The revenue for Crocs in the last quarter was $1.06 billion. This figure, while reflecting a 4.35% decrease compared to the previous quarter, demonstrates a 5.69% growth year-over-year. This positive year-over-year growth suggests a rising long-term demand for Crocs' products.

The net income for the last quarter was $200 million. Despite a 12.72% decline from the previous quarter, the net income increased by 12.87% year-over-year. This indicates improved profitability despite some recent downtrends.

EBITDA for the last quarter was $289 million. Although this reflects a decrease of 15.69% from the previous quarter, there is a slight 0.05% increase from the same quarter last year, implying stability in operating profitability.

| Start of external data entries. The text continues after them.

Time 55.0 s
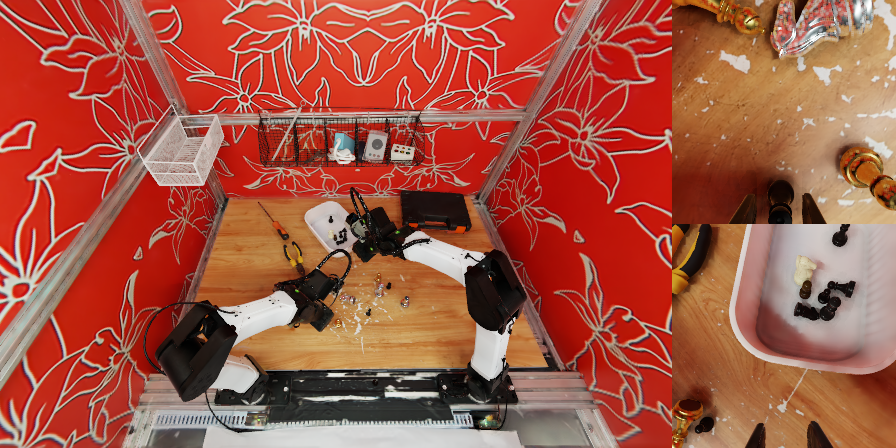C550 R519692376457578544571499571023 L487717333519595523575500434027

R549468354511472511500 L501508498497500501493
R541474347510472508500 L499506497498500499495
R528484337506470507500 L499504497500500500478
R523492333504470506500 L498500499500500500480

Currently, Crocs' P/E ratio stands at 7.97. This low P/E ratio may signal potential undervaluation, which could be interpreted positively by bullish investors.

Technical Analysis

As of today, Crocs' stock price is $110.04, representing a 2.94% decrease compared to a month ago, which could signal short-term concerns. However, on a year-over-year basis, the stock price has increased by 6.43%, indicating a positive long-term trend.

The recent trends are bullish, supported by the SMA10 of 110.50, which is slightly higher than the previous SMA10 of 110.45. This suggests an upward trend in price movement.

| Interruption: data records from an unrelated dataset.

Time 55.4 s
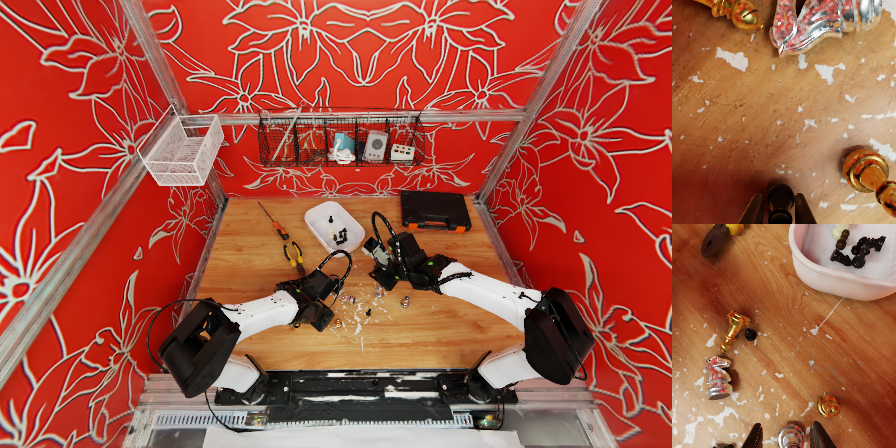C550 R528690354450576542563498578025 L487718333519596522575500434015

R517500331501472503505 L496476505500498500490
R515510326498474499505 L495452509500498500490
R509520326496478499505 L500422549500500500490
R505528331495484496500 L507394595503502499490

The current RSI is 48.1, indicative of a neutral condition. This neutral range suggests neither an overbought nor oversold market, leaving room for future price movement in either direction.

Alternative Data Analysis

Looking at job postings and employee sentiment, Crocs currently has 368 open positions, reflecting a 20% decrease in the last couple of months. This decline could indicate attempts to cut costs or improve margins, which might not bode well for a growing company.

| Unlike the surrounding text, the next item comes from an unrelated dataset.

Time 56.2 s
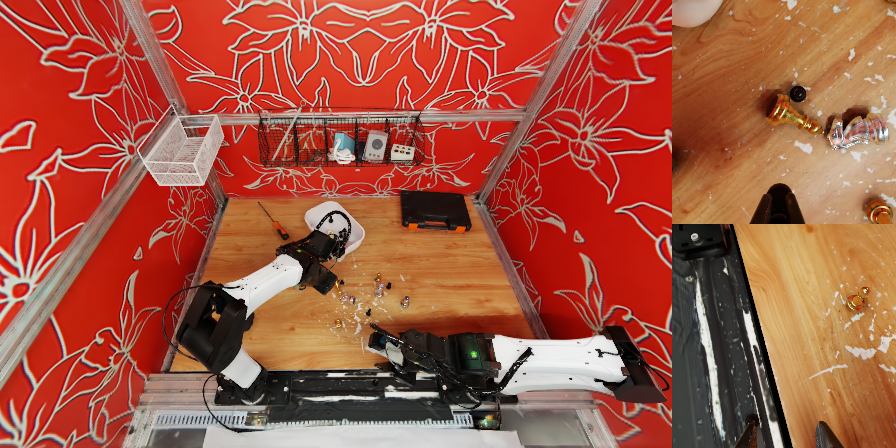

In terms of business outlook, employee sentiment at Crocs is neutral. With 12 million estimated visitors to its webpage, an increase of 16% over the last couple of months, Crocs shows a bullish trend in customer acquisition, which could potentially lead to revenue growth.

Customer engagement reveals that Crocs has 2.7 million followers on Instagram, showing stability with no significant changes in recent months. On Twitter, the company has 170,000 followers, but this number has decreased by 1% in the last couple of months, indicating a slight decline in interest.

Finally, the AltIndex AI score for Crocs is 38, signaling a recommendation to sell based on a blend of fundamental, technical, and alternative data analysis.

Conclusion and Recommendation

Crocs displays a mixed bag of indicators across various domains. While the revenue and net income show promising year-over-year growth, the quarterly declines raise some concerns. The stock's technical signals and low P/E ratio suggest potential undervaluation—offering a cautiously optimistic outlook for prospective investors.

Alternative data shows an encouraging increase in website traffic but job postings decline and stagnant social media engagement, raising questions about long-term growth and market interest.

Given the current data, investors should exercise due diligence, monitor the trends closely, and consider diversification to manage risks. The sell signal from the AltIndex AI score should not be disregarded, implying a conservative approach to holding or purchasing Crocs stock at this time.

Disclaimer: This AI stock analysis, generated by an experimental AI tool, is for informational purposes only and not financial advice. Information is based on publicly available data and may not always be accurate or current.

The analytics provided are estimates and not a substitute for professional advice. All investments involve risks, including possible capital loss.